Random segmentation faults

Hello,

I am running LAMMPS (29 Aug 2024) on a cluster under Rocky Linux 8.10, most of the time it works well but for some calculations I get a segmentation fault. I looked at this page (7.4. Debugging crashes — LAMMPS documentation) and tried some things suggested, I also looked at topics here on segmentation faults but I can’t figure out what is the issue exactly.

My issue is that for some of my calculations, whatever the node I am running on and whatever the number of CPU I am using the calculation stop at the same point with an error message with segmentation fault. For instance

[node09:64850:0:64850] Caught signal 11 (Segmentation fault: address not mapped to object at address 0xef9bdbd0)
==== backtrace (tid: 64850) ====
0 /home/hgeindre/miniconda3/envs/lammps-env/bin/…/lib/libucs.so.0(ucs_handle_error+0x2fd) [0xa36484d]
1 /home/hgeindre/miniconda3/envs/lammps-env/bin/…/lib/libucs.so.0(+0x2fa3f) [0xa364a3f]
2 /home/hgeindre/miniconda3/envs/lammps-env/bin/…/lib/libucs.so.0(+0x2fc0a) [0xa364c0a]
3 /lib64/libc.so.6(+0x4e5b0) [0x99b95b0]
4 /home/hgeindre/miniconda3/envs/lammps-env/bin/…/lib/liblammps.so.0(+0x1178c03) [0x8a28c03]
5 /home/hgeindre/miniconda3/envs/lammps-env/bin/…/lib/liblammps.so.0(_ZN6ReaxFF14Compute_ForcesEPNS_11reax_systemEPNS_14control_paramsEPNS_15simulation_dataEPNS_7storageEPPNS_9reax_listE+0x31e) [0x8a29b1e]
6 /home/hgeindre/miniconda3/envs/lammps-env/bin/…/lib/liblammps.so.0(_ZN9LAMMPS_NS10PairReaxFF7computeEii+0x12b) [0x8a1c84b]
7 /home/hgeindre/miniconda3/envs/lammps-env/bin/…/lib/liblammps.so.0(_ZN9LAMMPS_NS6Verlet3runEi+0x22d) [0x837d9bd]
8 /home/hgeindre/miniconda3/envs/lammps-env/bin/…/lib/liblammps.so.0(_ZN9LAMMPS_NS3Run7commandEiPPc+0xe0c) [0x83056ac]
9 /home/hgeindre/miniconda3/envs/lammps-env/bin/…/lib/liblammps.so.0(_ZN9LAMMPS_NS5Input15execute_commandEv+0x8c8) [0x812b118]
10 /home/hgeindre/miniconda3/envs/lammps-env/bin/…/lib/liblammps.so.0(_ZN9LAMMPS_NS5Input4fileEv+0x192) [0x812bfa2]
11 lmp(main+0x51) [0x10a281]
12 /lib64/libc.so.6(__libc_start_main+0xe5) [0x99a57e5]
13 lmp(+0x2303) [0x10a303]
=================================

I tried to use valgrind but I have a hard time reading the output. If someone could help me identify where the issue comes from it would be great, I thought it could be a RAM issue but it also happens with pretty small systems and I looked at the RAM usage it seems quite low compared to the available RAM.
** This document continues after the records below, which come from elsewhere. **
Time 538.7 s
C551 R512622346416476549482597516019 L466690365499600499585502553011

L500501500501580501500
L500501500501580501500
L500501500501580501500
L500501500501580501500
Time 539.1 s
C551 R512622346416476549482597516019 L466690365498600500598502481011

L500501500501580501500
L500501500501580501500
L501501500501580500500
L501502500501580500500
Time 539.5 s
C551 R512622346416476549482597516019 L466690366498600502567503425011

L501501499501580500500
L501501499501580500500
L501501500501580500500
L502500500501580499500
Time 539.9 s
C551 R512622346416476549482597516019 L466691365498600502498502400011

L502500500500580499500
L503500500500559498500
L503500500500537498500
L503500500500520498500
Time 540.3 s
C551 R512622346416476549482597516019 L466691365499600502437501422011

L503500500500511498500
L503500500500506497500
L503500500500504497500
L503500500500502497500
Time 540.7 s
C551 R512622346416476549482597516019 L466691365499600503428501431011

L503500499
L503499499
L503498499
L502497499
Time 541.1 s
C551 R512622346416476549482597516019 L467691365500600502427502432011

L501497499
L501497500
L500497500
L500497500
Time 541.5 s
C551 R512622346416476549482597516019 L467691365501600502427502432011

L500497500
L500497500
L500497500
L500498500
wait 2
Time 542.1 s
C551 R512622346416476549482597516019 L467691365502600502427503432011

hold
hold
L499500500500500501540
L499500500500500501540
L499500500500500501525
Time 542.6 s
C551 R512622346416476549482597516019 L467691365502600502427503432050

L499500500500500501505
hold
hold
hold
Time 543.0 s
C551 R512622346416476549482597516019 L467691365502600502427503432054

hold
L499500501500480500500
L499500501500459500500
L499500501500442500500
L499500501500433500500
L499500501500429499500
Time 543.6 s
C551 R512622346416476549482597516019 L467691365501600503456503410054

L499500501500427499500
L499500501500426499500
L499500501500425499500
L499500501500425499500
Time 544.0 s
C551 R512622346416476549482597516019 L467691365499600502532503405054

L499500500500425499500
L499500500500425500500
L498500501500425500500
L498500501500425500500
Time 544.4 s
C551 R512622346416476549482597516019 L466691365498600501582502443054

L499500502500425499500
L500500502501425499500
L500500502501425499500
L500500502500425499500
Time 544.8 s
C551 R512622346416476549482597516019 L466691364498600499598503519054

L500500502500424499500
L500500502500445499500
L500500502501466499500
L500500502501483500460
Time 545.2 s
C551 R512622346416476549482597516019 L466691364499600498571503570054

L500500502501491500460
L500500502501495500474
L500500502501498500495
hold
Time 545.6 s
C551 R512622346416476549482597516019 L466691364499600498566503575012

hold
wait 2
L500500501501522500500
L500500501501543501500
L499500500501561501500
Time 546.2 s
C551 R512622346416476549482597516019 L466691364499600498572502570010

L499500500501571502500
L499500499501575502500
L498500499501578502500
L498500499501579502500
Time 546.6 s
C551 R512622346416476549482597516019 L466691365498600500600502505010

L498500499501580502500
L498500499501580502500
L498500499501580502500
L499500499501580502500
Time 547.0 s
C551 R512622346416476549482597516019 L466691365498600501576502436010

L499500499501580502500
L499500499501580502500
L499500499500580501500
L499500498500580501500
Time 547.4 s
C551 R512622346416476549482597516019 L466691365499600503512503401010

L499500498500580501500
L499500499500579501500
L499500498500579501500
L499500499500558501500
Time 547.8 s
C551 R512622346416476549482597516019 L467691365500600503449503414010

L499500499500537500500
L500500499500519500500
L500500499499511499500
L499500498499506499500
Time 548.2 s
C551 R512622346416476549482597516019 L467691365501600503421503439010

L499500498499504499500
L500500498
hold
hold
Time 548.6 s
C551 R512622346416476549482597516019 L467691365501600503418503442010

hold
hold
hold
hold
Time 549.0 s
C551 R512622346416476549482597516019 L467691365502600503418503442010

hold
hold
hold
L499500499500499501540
here’s a link with the input, output, submission file and valgrind output of an instance of calculation failing since I can’t upload files as a new user: https://user.fm/files/v2-69b60c25a7167b684535aec6d9b82d34/msci-segfault-lammps.tar.gz

Best,
Hugo Geindre.

Your tar file is missing the data file, so it is not possible to reproduce your issue independently.

However, from what I see it is most likely, that you are suffering from a general problem of the standard implementation of ReaxFF in LAMMPS. It uses a heuristic guess on how much memory to allocate for bonded interactions and hydrogen bonds based on the existing density. But that will fail when you are compressing your system and thus the number of those will grow and eventually you will be having out-of-bounds memory accesses since the allocated buffers are insufficient.

To some degree, this can be accommodated by increasing the safezone parameter to the pair style command, but it is generally recommended to compile the KOKKOS package version (you don’t need a GPU for that, but can also use MPI and OpenMP parallelization), as it has a different, more robust memory management approach.

If that is not sufficient, you can break down your simulation into multiple chunks and thus have a re-initialization of the internal array buffers at each step.

You may also consider upgrading to the most recent version of LAMMPS for additional improvements and bug fixes (unrelated to your specific issue at hand).

Thanks a lot. I updated the tar file with the .data and the force field parameters. I will try the different solutions you proposed.

I tried to increase safezone and it’s working for now for what I want to do. I keep the other solutions in mind in case I run into other issues, but for now it’s all good. Thanks a lot for your help!